I too live alone - and due to my weight was not going to be able to manage applying compression bandages.  Since I was about to have WLS I figured custom compression stockings would be a waste since I expect my leg size to reduce. 

My PT helped me find a compression device made by a company called "Circaid" - called the "Ready-fit".  Now this is for lower leg only, but I believe they made some similar items if your issue is with the upper leg as well.  Not only am I able to get them on and off by myself (they are pretty easy) but compared to custom compression garments and Reid sleeves etc they are "cheap" (about $150-$200 per leg - compared to $1000+ for the other items).

Best thing I did was seeing a Physical Therapist who is certified for Lymphedema and manual lymph drainage - she was awesome.

One other thing - not sure if this will help you but might be worth a try.  My PT reccomended using Eucerin 'original formula' lotion 2x daily.  She said that particular lotion has a PH balance that helps inhibit bacteria and helps (along with the regular moisturizing) inhibit ulcers.

I think it is just this particular doctor's preference not to treat morbidly obese patients.

I will likely have to go out of town for treatment.

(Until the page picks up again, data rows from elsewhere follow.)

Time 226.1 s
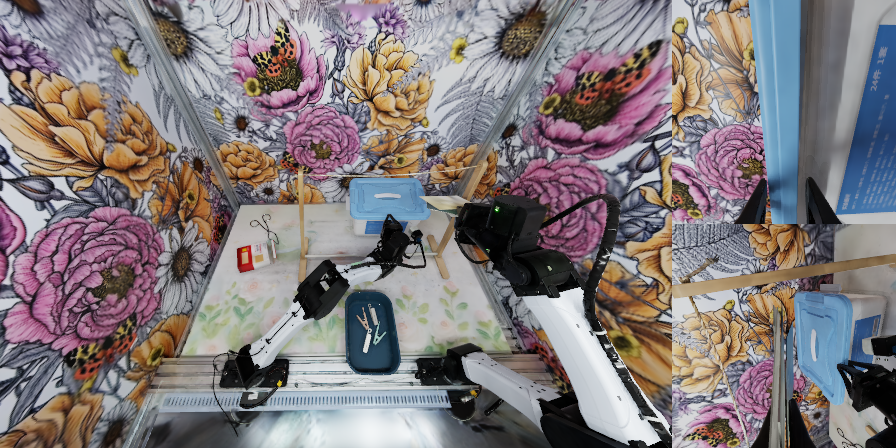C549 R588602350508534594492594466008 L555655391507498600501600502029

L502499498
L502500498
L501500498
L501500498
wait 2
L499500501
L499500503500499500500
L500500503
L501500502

  NO!   pumps = bad idea ..    Chronic use of pumps w. LE has been shown to displace the lymphatic fluid into adjacent healthy tissues and, over time, spread the LE to them .    Currently MLDT + sleeves/stockings/wraps are the only way to properly manage and control  LE ..

 Hi Jazzbabe!   

  Yep, "Bat" is fine ..    lol  ..

  Wow Mishawaka ...  My dad had a traveling band up in that part of IN back in the late '40s and early '50s ..   They played many a dance hall, bingo parlor, wedding, etc. in N. Indiana and around the Lake Shore in those days ..   even played on W.W.A.E. in Hammond ..   They were kinda dubbed "the rumba kings" back then, but played mostly polkas, waltzes, Dixieland, etc.  ..      Dad grew up on a farm in La Porte ..

   I found the WLS didn't seem to make my LE that much better (although my surgeon swears it looks better!) but it did make it more manageable, since I can do my own massages and compression wrappings now ..  So I'm more "compliant" ..   Those nifty, custom-made "Ferra Wraps" make it a breeze, too ..  Just slip 'em off to shower, and then right back on ..

   The hardened tissue can be a PITA ..   Have you tried the "eggcrate foam" wrap remedy yet?   If you wear it for awhile, it will soften the tissues back up about 80%-90%, I've heard .. 

   I am a bit nervous about PS, as I'm worried that surgery in those areas might trigger the LE to occur in those same areas later on ..  I will need a LOT of assurance from my PS before I allow him to do it ..  (Dr. Kuster has a LE specialist that he works with, btw, Dr. Cardoso, there in Brazil) ..  

  Best of luck, and please let me know how things progress with you ..

  

  

Batwingsman (may I call you Bat for short?)

I'm pre-op for DS.  My big day is February 25th.  I'm certainly hoping the weight loss will do the trick, or at least help, but I'm guessing not because of the hardened tissue.  My PHP is telling me they'll have to take care of it during my future body lift  (no question about that either - my skin's been stretched out all my life, and I'm going to be 51 in January).

I just got the lymphedema within the past five years, with a sizable weight gain after prednisone treatment for SLE (systemic lupus).